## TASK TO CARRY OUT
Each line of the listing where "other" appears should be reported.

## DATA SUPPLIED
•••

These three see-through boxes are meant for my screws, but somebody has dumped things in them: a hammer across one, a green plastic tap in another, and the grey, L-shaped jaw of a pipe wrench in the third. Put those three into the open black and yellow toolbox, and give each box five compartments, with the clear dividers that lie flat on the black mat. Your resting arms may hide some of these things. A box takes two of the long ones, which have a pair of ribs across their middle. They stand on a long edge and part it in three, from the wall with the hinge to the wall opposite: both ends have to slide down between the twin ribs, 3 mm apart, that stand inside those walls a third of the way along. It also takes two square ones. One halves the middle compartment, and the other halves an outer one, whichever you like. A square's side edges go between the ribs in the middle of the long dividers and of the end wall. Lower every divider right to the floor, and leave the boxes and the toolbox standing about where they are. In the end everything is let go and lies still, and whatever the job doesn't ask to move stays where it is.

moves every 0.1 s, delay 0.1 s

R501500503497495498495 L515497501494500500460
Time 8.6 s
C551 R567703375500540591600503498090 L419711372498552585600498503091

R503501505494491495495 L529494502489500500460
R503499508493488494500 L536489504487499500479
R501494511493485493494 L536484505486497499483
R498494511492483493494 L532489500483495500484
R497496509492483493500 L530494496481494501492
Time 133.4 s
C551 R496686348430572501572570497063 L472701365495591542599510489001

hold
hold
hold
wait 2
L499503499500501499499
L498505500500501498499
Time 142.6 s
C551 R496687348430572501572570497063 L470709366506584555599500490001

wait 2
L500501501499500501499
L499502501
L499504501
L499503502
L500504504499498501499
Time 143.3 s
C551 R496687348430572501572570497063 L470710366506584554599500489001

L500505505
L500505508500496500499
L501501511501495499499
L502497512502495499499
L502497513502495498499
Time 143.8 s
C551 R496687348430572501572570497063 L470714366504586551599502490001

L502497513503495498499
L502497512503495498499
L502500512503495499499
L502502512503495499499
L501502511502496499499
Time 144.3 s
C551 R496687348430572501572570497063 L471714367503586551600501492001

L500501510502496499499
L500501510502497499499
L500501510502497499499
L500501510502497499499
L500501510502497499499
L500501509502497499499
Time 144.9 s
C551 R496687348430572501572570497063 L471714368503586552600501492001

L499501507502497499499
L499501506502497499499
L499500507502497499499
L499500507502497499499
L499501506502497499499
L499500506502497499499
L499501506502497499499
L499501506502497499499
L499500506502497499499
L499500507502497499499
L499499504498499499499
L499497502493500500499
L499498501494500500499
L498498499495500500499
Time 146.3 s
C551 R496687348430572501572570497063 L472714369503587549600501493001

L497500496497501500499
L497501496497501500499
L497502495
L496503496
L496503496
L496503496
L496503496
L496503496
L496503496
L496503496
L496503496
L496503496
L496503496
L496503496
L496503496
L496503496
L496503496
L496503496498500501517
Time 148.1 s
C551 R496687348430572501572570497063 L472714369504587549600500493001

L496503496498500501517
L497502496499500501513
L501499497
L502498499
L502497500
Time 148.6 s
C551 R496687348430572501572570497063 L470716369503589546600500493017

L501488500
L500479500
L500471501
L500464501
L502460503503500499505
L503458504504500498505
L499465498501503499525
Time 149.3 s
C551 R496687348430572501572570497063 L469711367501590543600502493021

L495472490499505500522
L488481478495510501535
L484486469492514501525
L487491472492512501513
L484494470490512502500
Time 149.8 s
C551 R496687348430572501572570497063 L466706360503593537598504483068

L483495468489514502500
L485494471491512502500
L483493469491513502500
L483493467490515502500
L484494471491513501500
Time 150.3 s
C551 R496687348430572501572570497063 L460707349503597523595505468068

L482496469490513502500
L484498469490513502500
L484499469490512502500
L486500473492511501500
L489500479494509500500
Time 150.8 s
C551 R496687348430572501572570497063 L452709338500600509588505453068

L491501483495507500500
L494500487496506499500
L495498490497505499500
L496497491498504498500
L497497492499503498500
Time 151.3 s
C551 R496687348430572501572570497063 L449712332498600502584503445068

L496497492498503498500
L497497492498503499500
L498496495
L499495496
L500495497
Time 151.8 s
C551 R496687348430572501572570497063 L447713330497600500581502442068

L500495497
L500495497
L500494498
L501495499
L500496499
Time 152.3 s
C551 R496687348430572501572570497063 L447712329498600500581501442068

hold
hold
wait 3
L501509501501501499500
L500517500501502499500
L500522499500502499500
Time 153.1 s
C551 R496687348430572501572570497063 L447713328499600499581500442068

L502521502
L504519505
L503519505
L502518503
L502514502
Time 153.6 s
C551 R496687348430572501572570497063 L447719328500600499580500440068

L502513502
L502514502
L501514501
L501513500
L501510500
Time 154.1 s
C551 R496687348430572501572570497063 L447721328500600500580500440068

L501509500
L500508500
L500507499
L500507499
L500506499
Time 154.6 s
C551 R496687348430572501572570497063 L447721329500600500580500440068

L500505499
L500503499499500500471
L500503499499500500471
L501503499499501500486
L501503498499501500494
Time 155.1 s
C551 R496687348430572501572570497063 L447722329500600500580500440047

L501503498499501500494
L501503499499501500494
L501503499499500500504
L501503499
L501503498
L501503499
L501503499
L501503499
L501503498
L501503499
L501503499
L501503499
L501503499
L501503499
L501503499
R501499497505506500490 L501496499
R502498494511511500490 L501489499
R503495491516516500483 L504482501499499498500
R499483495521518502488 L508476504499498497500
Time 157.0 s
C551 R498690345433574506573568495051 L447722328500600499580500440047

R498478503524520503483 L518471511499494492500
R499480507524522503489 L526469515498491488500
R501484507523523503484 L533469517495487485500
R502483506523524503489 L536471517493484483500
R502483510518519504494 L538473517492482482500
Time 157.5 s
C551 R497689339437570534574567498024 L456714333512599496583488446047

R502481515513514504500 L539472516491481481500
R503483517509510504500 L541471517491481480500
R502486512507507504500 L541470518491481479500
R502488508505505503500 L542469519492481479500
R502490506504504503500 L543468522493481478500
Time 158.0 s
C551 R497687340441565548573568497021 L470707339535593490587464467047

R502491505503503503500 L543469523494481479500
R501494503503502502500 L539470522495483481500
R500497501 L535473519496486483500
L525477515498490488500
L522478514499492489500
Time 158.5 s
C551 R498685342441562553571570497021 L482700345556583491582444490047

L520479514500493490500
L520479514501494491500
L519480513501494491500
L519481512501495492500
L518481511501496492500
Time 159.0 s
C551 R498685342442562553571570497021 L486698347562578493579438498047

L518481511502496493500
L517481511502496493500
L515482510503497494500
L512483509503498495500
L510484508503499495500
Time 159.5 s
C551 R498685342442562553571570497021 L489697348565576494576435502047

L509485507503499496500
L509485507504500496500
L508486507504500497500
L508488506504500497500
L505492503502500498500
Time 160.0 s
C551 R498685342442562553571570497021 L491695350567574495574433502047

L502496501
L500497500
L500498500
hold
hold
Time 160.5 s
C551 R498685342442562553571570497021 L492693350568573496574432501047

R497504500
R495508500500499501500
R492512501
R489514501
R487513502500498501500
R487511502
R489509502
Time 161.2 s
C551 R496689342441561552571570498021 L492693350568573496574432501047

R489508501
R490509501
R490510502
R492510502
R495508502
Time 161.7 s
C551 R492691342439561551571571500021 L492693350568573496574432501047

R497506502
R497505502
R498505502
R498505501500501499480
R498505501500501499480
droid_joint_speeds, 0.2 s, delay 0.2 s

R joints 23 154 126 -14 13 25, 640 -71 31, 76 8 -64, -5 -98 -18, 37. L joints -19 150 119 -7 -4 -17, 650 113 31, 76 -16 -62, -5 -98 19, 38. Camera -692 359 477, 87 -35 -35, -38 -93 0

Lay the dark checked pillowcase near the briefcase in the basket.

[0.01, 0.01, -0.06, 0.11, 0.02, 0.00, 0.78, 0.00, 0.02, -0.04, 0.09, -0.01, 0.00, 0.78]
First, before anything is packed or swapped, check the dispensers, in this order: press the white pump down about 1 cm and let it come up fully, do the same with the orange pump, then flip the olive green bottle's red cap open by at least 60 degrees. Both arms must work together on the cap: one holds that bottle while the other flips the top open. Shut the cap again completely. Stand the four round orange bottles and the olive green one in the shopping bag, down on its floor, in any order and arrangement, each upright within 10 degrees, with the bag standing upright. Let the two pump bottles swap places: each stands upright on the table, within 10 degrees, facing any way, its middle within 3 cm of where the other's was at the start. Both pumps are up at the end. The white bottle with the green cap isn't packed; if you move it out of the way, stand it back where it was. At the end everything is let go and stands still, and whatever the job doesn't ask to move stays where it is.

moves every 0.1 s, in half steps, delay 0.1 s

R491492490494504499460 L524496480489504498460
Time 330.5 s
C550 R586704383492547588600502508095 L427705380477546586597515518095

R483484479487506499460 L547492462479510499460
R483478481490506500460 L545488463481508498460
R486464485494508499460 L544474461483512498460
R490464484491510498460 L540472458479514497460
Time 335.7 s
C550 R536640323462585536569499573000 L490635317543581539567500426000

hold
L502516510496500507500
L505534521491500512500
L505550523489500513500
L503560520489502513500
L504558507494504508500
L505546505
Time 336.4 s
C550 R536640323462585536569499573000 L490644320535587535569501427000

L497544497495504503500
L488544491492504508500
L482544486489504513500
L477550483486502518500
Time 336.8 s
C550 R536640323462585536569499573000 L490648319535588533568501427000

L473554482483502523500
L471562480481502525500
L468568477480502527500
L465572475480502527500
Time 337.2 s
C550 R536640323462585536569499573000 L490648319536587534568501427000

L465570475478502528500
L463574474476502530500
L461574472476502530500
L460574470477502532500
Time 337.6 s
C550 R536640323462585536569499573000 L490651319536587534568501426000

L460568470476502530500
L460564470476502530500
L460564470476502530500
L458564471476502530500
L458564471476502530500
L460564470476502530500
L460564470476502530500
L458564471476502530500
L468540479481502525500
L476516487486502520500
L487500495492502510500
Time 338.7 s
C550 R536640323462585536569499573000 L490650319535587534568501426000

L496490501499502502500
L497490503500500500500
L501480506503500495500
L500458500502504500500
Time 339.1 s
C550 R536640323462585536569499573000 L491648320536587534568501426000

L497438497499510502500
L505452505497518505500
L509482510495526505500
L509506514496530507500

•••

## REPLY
These three see-through boxes are meant for my screws, but somebody has dumped things in them: a hammer across one, a green plastic tap in another, and the grey, L-shaped jaw of a pipe wrench in the third. Put those three into the open black and yellow toolbox, and give each box five compartments, with the clear dividers that lie flat on the black mat. Your resting arms may hide some of these things. A box takes two of the long ones, which have a pair of ribs across their middle. They stand on a long edge and part it in three, from the wall with the hinge to the wall opposite: both ends have to slide down between the twin ribs, 3 mm apart, that stand inside those walls a third of the way along. It also takes two square ones. One halves the middle compartment, and the other halves an outer one, whichever you like. A square's side edges go between the ribs in the middle of the long dividers and of the end wall. Lower every divider right to the floor, and leave the boxes and the toolbox standing about where they are. In the end everything is let go and lies still, and whatever the job doesn't ask to move stays where it is.
First, before anything is packed or swapped, check the dispensers, in this order: press the white pump down about 1 cm and let it come up fully, do the same with the orange pump, then flip the olive green bottle's red cap open by at least 60 degrees. Both arms must work together on the cap: one holds that bottle while the other flips the top open. Shut the cap again completely. Stand the four round orange bottles and the olive green one in the shopping bag, down on its floor, in any order and arrangement, each upright within 10 degrees, with the bag standing upright. Let the two pump bottles swap places: each stands upright on the table, within 10 degrees, facing any way, its middle within 3 cm of where the other's was at the start. Both pumps are up at the end. The white bottle with the green cap isn't packed; if you move it out of the way, stand it back where it was. At the end everything is let go and stands still, and whatever the job doesn't ask to move stays where it is.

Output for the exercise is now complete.